An alternative (and simpler) formula is just to realize that you have $v$ variables, and in each term a given variable is either included or it is not. This gives us
$$2^v$$
terms. However, once we add polynomials, the calculation is no longer as simple as in-or-out!

Polynomial term count

Next let’s consider the number of terms in a polynomial model with no interaction terms.
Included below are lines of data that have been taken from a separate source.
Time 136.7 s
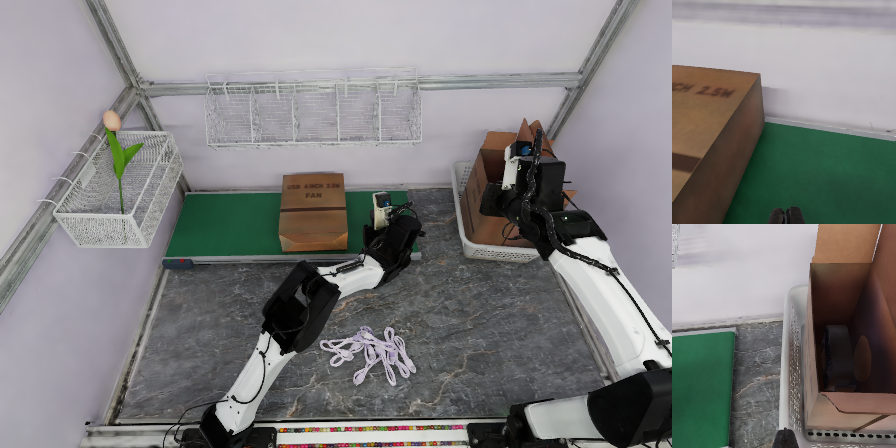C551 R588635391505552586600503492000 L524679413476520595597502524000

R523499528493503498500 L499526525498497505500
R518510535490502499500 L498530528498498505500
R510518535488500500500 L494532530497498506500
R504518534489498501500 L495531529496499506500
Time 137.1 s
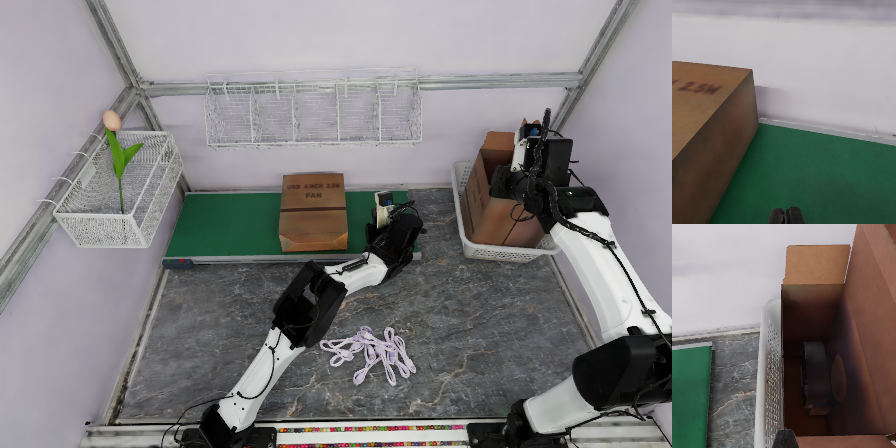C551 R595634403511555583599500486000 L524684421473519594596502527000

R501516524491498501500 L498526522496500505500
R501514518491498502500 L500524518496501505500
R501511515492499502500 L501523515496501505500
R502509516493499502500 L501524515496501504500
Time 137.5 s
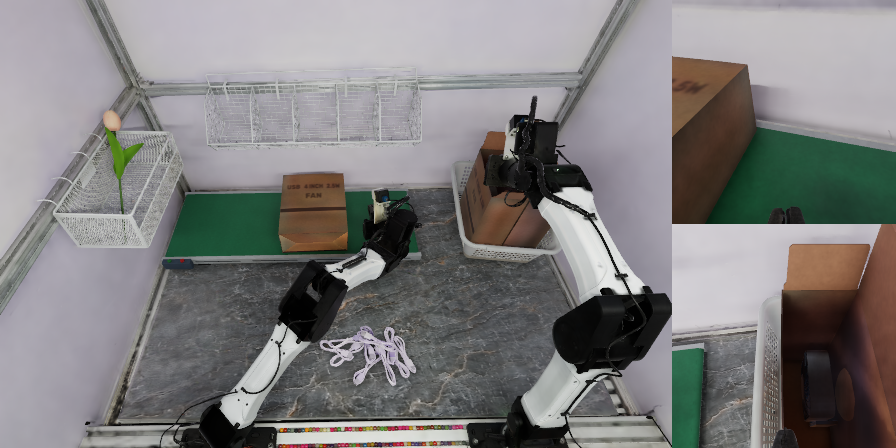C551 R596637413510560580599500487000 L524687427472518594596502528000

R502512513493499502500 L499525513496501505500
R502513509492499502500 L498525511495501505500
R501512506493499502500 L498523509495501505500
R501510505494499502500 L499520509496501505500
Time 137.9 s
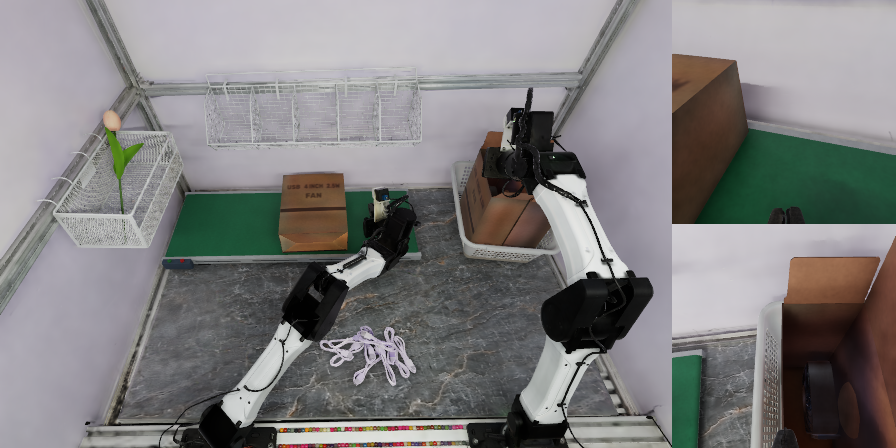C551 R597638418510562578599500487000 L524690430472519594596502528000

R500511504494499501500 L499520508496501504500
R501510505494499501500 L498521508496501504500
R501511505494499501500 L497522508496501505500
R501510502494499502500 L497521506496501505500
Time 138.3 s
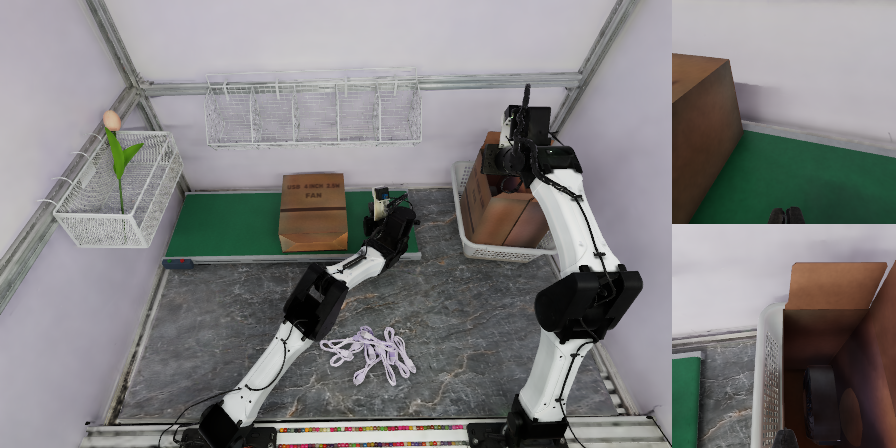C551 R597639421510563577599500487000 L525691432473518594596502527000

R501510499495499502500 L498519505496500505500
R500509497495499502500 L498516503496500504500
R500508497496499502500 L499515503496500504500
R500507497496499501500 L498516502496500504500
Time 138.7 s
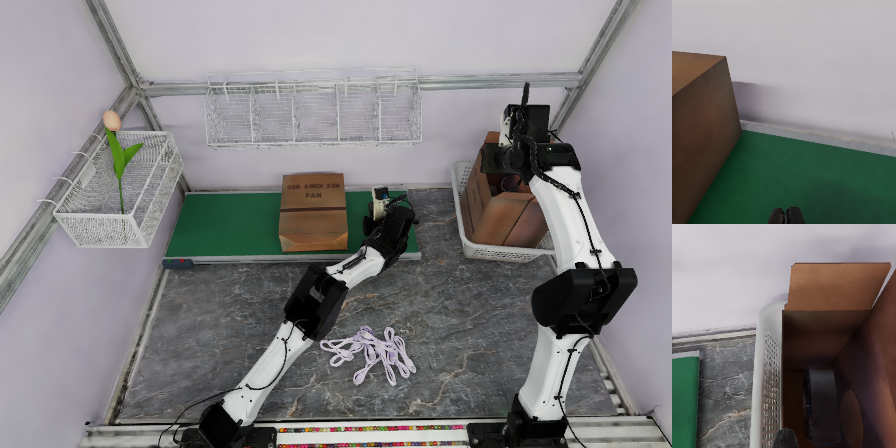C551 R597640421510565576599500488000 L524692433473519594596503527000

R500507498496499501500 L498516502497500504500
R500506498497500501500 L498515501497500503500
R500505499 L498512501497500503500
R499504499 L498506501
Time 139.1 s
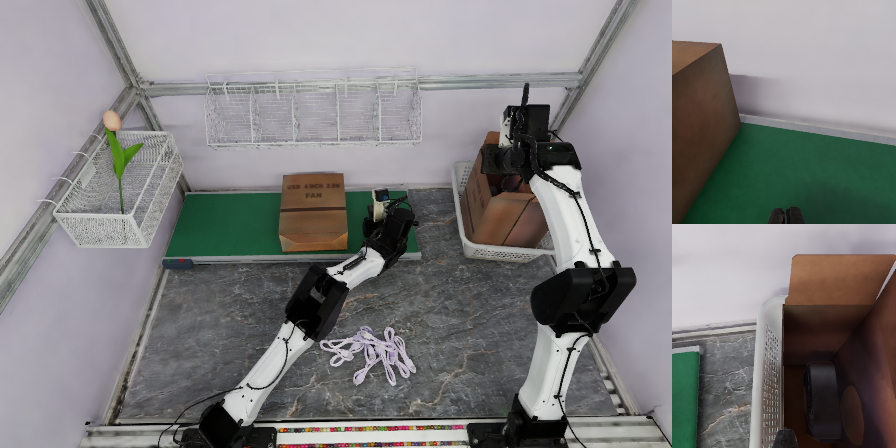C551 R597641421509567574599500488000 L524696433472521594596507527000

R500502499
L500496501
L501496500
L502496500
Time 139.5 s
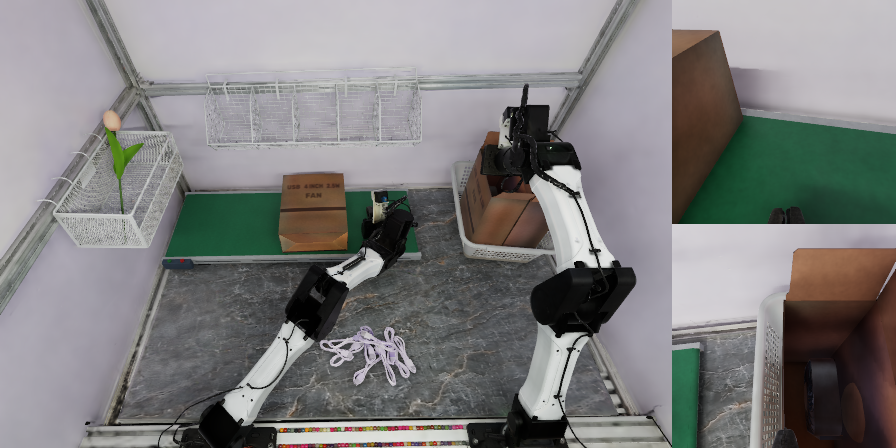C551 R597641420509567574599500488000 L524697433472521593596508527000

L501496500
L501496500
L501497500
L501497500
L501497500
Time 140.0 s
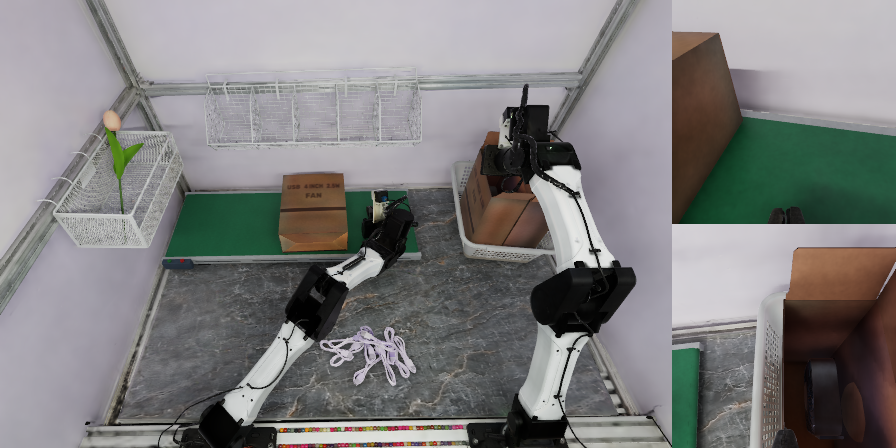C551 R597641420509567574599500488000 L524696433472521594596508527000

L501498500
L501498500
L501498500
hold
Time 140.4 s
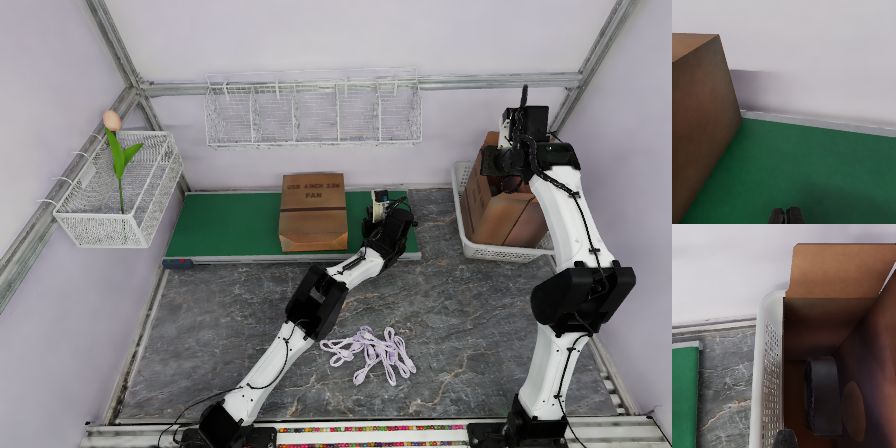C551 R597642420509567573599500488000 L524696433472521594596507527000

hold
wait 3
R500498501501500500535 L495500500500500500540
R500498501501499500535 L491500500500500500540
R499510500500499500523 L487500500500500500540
This is just $v$ variables, times $d$ the polynomial degree, choosen 0 and 1 variable at a time, one degree at a time.
$$\sum\limits_{i=0}^1{v \choose i}{d \choose 1}^i$$

  • Two variables, polynomial degree 2
    $$\begin{aligned}
    \sum\limits_{i=0}^1{v \choose i}{2 \choose 1}^i&={2 \choose 0}{2 \choose 1}^0 + {2 \choose 1}{2 \choose 1}^1\&=5
    \end{aligned}$$

    • (in R) sum(choose(2,0:1)*choose(2,1)^(0:1)) = 5

Factorial combinations of polynomial terms

Now we combine our previous notions.
$$\sum\limits_{i=0}^v{v \choose i}{d \choose 1}^i$$

  • Two variables, polynomial degree 2
    $$\begin{aligned}
    \sum\limits_{i=0}^2{2 \choose i}{2 \choose 1}^i
    &={2 \choose 0}{2 \choose 1}^0 +
    {2 \choose 1}{2 \choose 1}^1 +
    {2 \choose 2}{2 \choose 1}^2 \
    &=1 + 4 + 4 \
    &=9
    \end{aligned}$$

    • 0th order:

      choose(2,0)*choose(2,0)^0 =1

    • 1st order:

      choose(2,1)*choose(2,1)^1 =4

    • 2nd order:

      choose(2,2)*choose(2,1)^2 =4

      • both 1 degree: 1
      • 1 first degree, 1 squared: 2
      • both squared: 1

      total = 4

    grand total = 9

  • Two variables, polynomial degree 3
    $$\sum\limits_{i=0}^2{2 \choose i}{3 \choose 1}^i$$

    • 0th order: ${2 \choose 0}\times{3 \choose 1}^0$ =1
    • 1st order: ${2 \choose 1}\times{3 \choose 1}^1$ =6
    • 2nd order: ${2 \choose 2}\times{3 \choose 1}^2$ =9
      • both degree 1: 1
      • one degree 1, one squared: 2
      • one degree 1, one cubed: 2
      • both degree 2: 1
      • one degree 2, one degree 3: 2
      • both degree 3: 1

      total = 9

    grand total = 16

    sum(choose(2,0:2)*choose(3,1)^(0:2)) =16

Back to the original question …

Our initial example was to count the terms in a full factorial model with three variables of polynomial degree 2.
$$\sum\limits_{i=0}^v{v \choose i}{d \choose 1}^i$$
Here $v=3$ and $d=2$, so we have
$$\sum\limits_{i=0}^3{3 \choose i}{2 \choose 1}^i$$
Which gives us
sum(choose(3,0:3)*choose(2,1)^(0:3)) =27 terms.